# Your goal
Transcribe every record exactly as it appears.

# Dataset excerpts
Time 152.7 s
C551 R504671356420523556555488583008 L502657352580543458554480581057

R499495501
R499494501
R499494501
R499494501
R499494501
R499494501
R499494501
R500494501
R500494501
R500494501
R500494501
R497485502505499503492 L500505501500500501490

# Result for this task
Time 152.7 s
C551 R504671356420523556555488583008 L502657352580543458554480581057

R499495501
R499494501
R499494501
R499494501
R499494501
R499494501
R499494501
R500494501
R500494501
R500494501
R500494501
R497485502505499503492 L500505501500500501490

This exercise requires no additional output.